Defense lawyer Mark Bederow, a former Manhattan prosecutor, disagreed, saying the new indictment including the attempted murder charge should have warranted higher bail.
“Stabbing someone on the subway is very serious and certainly would warrant setting bail,” Bederow said. “And the fact that he’d been arrested on a lesser offense on a complaint and then indicted by a grand jury on a higher offense certainly would warrant additional bail.”
Joseph Giacalone, a former NYPD sergeant and now a professor at CUNY’s John Jay College of Criminal Justice agreed higher bail on the pending case was warranted.
“So you can stab somebody in 2021 and be out in the streets to stab somebody else a year or less later?” Giacalone railed. “To me that doesn’t make any sense.”
A spokesman for the state Office of Court Administration defended Earle-Gargan’s decision to release Charles without bail at his arraignment on the original assault charge in 2021.
“Since the bias at a defendant’s arraignment is towards some form of release and not pretrial detention, and with the proviso that any type of restraint is the least imposing — in this case supervised release — this defendant met the burden and had been returning for his court dates,” Lucian Chalfen said in a statement.
“The information before the judge for her to make a decision on bail would be more than the basic facts outlined in the complaint.”

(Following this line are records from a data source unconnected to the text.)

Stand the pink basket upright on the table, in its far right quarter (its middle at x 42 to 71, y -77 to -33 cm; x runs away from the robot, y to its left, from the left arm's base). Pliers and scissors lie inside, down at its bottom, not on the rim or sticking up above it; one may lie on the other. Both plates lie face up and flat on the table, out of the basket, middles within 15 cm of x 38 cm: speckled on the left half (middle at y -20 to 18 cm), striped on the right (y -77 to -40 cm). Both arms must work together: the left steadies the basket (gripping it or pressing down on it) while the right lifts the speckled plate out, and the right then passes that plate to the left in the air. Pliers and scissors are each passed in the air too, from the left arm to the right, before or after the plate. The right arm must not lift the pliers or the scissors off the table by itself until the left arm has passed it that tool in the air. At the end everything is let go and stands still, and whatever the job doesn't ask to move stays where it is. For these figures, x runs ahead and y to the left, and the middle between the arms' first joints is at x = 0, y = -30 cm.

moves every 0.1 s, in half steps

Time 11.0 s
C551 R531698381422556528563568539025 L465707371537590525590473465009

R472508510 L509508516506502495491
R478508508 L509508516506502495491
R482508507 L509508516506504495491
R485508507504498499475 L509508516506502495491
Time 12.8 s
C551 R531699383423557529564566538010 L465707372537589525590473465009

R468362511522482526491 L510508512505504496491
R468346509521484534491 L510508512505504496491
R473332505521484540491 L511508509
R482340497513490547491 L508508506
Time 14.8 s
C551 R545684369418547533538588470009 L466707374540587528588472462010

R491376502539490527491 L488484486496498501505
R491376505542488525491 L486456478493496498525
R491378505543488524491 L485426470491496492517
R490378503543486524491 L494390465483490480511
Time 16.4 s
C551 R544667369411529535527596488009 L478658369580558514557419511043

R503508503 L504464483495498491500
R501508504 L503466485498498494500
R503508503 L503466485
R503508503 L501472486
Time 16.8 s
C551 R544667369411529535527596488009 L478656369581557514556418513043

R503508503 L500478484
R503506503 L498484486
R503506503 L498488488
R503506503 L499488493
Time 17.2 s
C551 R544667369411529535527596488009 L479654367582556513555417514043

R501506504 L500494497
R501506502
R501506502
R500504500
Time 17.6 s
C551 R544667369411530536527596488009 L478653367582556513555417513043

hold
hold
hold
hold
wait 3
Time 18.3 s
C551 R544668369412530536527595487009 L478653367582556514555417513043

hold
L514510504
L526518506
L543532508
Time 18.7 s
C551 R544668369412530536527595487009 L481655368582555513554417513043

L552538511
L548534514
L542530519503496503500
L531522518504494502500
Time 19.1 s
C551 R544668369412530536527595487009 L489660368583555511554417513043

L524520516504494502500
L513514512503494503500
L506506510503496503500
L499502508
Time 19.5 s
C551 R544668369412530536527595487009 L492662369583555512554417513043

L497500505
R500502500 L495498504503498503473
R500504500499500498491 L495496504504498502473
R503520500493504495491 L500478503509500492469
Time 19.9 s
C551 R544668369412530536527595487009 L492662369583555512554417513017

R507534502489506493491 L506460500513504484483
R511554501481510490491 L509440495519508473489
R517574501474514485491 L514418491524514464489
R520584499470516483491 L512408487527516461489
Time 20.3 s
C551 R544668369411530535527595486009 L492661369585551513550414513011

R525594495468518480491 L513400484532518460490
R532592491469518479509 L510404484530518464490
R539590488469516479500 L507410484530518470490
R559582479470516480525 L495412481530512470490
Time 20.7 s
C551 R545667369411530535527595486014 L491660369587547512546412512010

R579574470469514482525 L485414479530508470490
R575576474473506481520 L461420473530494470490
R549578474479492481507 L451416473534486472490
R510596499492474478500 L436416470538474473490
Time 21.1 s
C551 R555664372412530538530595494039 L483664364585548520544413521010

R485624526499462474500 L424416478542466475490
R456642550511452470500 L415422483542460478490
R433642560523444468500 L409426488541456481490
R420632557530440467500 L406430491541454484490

Earle-Gargan, is a former Brooklyn prosecutor who was elected to the bench in 2020. A St. John’s Law School graduate, she previously worked as a law secretary for a pair of State Supreme Court justices in the borough.
Detectives’ Endowment Association President Paul DiGiacomo took aim at New York’s lenient bail reform laws following news of Charles’ release after the July 2021 incident.
“The laws in New York protect the criminals and leave the law abiding citizens tossed aside to be victimized over and over again,” said DiGiacomo.
“Albany politicians won’t make the necessary changes to their failures because they don’t have to deal with the violence in our neighborhoods and on the subway. For the public who Detectives are trying to keep safe it’s a different story,” he added.
In court Thursday, prosecutor Ari Rottenberg said Charles was caught on surveillance video during last week’s attack on Bailey, and that facial-recognition software was used to identify him.
Defense lawyer Roy Wasserman argued that New York, unlike other states, has disallowed courts to consider “dangerousness in bail application analysis” as part of bail reform measures.
He said his client had shown up in court for his past appearances and would again.
“He is shown up to court 10 times while I represented him,” Wasserman said. “He comes to my office. He answers my texts, answers and returns my phone calls. In fact, I had lunch with him last week at my office in the conference room. We sat, we had pizza together.
“There is nothing to indicate that my client is not reliable,” he said.
Wasserman also claimed that the face-recognition technology used by police in the case “has been found by experts in other jurisdictions to be racially biased,” he said.
Judge Inga O’Neale was not convinced and ordered that Charles be held without bail pending a return court appearance on Oct. 11.